Linear Combination of Saved Checkpoints Makes Consistency and Diffusion Models Better
ICLR 2025* = Co-first authorsInternational Conference on Learning Representations
In brief
Training diffusion and consistency models discards a goldmine: the intermediate checkpoints. LCSC uses gradient-free evolutionary search to find a linear combination of saved checkpoints that beats any single one — including the EMA weights that virtually every diffusion pipeline uses by default, which the paper proves suboptimal. The result: up to 23x cheaper consistency-model training, one-step models that beat two-step baselines, and improved text-to-image generation, all without additional training.
Key takeaways
- High-quality weight basins sit near the training trajectory but cannot be reached by SGD or Adam — a linear combination of saved checkpoints can reach them, and searching the coefficients is gradient-free, so even non-differentiable metrics like FID can be optimized directly.

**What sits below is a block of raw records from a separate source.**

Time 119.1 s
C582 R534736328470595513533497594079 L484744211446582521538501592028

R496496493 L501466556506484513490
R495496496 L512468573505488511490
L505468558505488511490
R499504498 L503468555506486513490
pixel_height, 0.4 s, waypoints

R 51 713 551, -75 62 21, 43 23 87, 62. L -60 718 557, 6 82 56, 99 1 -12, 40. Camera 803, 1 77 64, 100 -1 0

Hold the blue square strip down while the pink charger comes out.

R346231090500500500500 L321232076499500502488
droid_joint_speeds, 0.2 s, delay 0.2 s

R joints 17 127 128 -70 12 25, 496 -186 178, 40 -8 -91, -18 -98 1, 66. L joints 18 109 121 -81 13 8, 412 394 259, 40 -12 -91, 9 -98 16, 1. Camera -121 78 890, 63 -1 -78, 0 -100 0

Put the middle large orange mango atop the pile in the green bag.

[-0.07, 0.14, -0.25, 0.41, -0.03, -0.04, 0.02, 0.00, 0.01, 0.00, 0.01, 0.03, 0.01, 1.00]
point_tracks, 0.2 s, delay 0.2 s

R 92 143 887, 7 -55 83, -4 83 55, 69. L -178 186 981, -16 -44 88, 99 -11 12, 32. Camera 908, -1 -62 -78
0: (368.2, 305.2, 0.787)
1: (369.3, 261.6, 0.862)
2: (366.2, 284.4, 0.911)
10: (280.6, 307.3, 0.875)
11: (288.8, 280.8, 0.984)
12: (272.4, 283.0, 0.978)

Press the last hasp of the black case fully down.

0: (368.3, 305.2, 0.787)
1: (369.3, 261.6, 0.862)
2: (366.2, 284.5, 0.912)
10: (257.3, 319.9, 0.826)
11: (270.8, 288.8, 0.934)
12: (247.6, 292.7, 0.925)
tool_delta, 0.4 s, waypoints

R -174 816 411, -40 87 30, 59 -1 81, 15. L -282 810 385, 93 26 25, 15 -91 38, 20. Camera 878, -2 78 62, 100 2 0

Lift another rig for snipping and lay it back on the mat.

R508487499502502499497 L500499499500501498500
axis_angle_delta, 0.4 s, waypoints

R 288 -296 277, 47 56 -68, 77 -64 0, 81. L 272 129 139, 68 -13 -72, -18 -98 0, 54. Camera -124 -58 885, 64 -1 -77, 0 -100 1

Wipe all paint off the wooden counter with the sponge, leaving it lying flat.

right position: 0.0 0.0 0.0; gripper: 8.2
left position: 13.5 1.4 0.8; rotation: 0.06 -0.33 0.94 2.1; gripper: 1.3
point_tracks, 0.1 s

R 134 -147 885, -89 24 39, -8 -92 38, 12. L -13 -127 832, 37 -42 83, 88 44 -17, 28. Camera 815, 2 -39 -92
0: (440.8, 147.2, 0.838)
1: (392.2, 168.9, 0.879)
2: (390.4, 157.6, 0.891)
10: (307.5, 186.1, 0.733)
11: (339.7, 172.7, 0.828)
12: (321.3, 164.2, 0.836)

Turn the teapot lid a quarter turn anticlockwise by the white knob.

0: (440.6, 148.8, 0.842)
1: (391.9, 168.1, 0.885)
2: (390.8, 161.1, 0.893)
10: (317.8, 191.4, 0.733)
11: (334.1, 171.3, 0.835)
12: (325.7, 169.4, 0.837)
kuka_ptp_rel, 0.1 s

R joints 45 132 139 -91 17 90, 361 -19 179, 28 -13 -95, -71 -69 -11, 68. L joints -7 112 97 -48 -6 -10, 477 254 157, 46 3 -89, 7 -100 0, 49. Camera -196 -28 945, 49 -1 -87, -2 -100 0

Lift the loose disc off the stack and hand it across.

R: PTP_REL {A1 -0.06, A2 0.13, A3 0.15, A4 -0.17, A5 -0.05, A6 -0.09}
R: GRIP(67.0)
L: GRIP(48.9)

- EMA, the default weight-averaging in nearly every diffusion/consistency pipeline, is provably suboptimal; the searched coefficients include large negative values, meaning the best models lie outside the convex hull that averaging methods are confined to.
- Cuts training cost: on CIFAR-10, consistency distillation with only 50K iterations beats the fully trained 800K model (FID 3.10 vs 3.66), and small-batch training pushes the speedup to 23x (15x on ImageNet-64).
- Upgrades finished models: one-step sampling beats the released model's two-step FID on CIFAR-10 (2.44 vs 2.93), and diffusion sampling drops from 15 to 9 NFE at equal quality — users can briefly fine-tune a released checkpoint and apply LCSC.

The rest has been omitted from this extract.